I don't see any reason here to forward the request back through the kernel. You can go the route of encapsulating this logic in a checker service, as you've suggested, or you may be able to create a kernel.request listener that runs after the router listener and applies the _controller attribute only if your conditions are met.

For example, this routing.yml:

some_route: pattern: /xyz defaults: { _controller_candidate: "FooBundle:Bar:baz" } 

And this listener:

class MyListener { public function onKernelRequest($event) { $request = $event->getRequest(); if (!$controller = $request->attributes->get('_controller_candidiate')) { return; } if (/* your logic... */) { $request->attributes->set('_controller', $controller'); } } } 

Configured to run after the core router listener:

services: my_listener: class: MyListener tags: - name: kernel.event_listener event: kernel.request priority: -10 

The priority of the core router listener is 0 in Symfony 2.0 and 32 in Symfony 2.1. In either case, a priority of -10 should work.

I'm curious to see if this works :)

5 Comments

That looks like it works.

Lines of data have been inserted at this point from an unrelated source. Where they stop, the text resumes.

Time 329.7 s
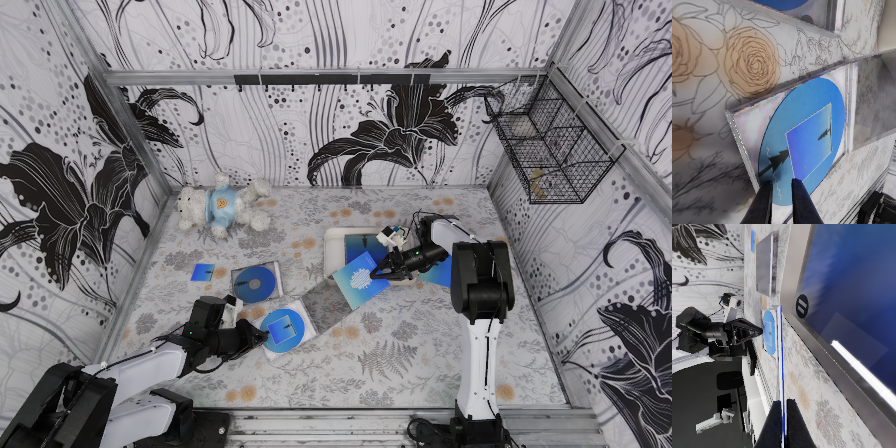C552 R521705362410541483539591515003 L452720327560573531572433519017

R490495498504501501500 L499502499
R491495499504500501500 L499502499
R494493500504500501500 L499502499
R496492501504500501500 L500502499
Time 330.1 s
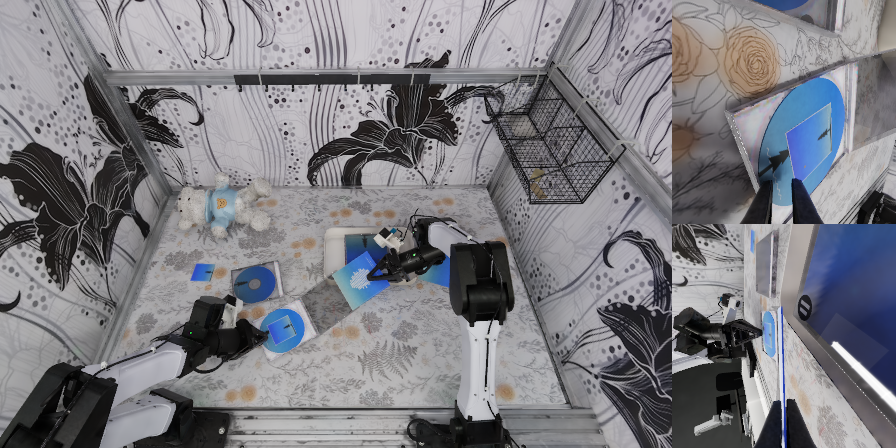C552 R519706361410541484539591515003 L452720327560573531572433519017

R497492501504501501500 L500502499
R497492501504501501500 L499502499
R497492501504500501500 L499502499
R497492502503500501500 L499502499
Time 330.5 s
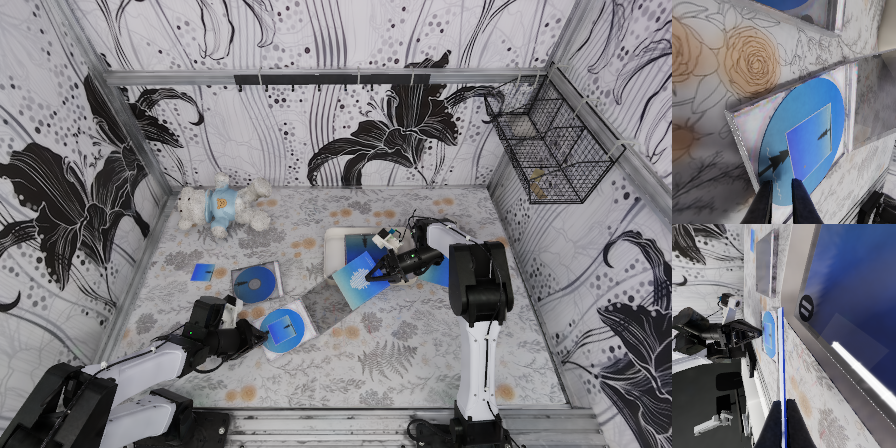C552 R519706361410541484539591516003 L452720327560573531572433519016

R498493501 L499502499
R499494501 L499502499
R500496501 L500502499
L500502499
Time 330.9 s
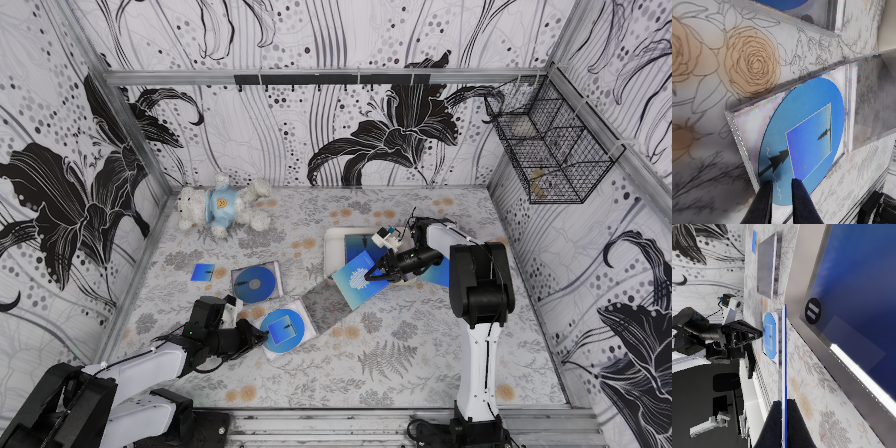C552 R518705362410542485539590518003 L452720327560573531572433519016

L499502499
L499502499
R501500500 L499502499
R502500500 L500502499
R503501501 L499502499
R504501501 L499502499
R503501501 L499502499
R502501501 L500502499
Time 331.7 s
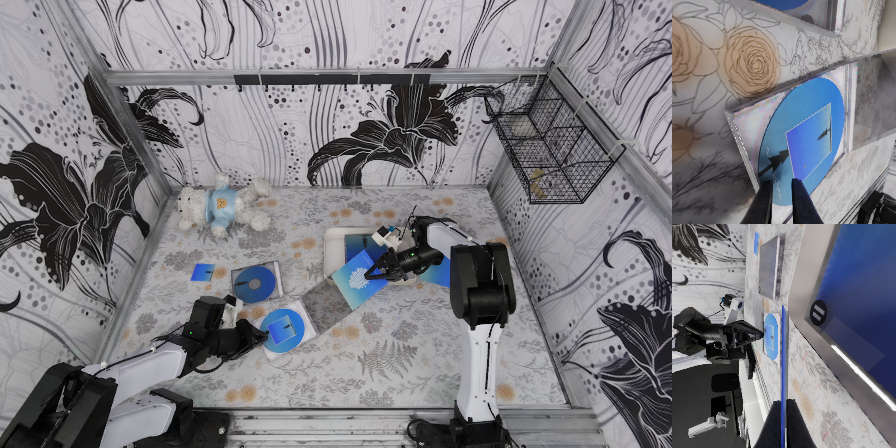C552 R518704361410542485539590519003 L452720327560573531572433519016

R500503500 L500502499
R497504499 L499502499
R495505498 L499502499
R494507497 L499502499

Will update whether it works after I try that later. If I want to do the reverse, run something after a controller action, is there a similar event? How do you find out about these seemingly undocumented methods?
Ok, I found my answer symfony.com/doc/2.0/book/internals.html#handling-requests. Wonder which is the right method to use? kernel.response?
Oh I use @Route annotation, how can I modify $request->attributes->get('_controller_candidiate')?
This is not possible with the @Route annotation.
Ok I used $req->attributes->get('_route') instead
15

All POST param are automatically forwarded. No action is needed to have POST param in the target controller. But you have to explicitly pass query (GET) params and path params. The forward method take 2 optionals parameter representing respectively the pathParam and the queryParam arrays. You can just pass all the query param from the current request

public testAction(Request $request){ $pathParam = array(); //Specified path param if you have some $queryParam = $request->query->all(); $response = $this->forward("AcmeBundle:Forward:new", $pathParam, $queryParam); } 

2 Comments

best answer to original question
I don't think so.
1

Forwarding "request attributes" as "path" works for me:

public function indexAction() { $path = $this->getRequest()->attributes->all(); return $this->forward('CompMyBundle:MyController:MyAction', $path); } 

$path['_controller'] will be overwritten in forward() method!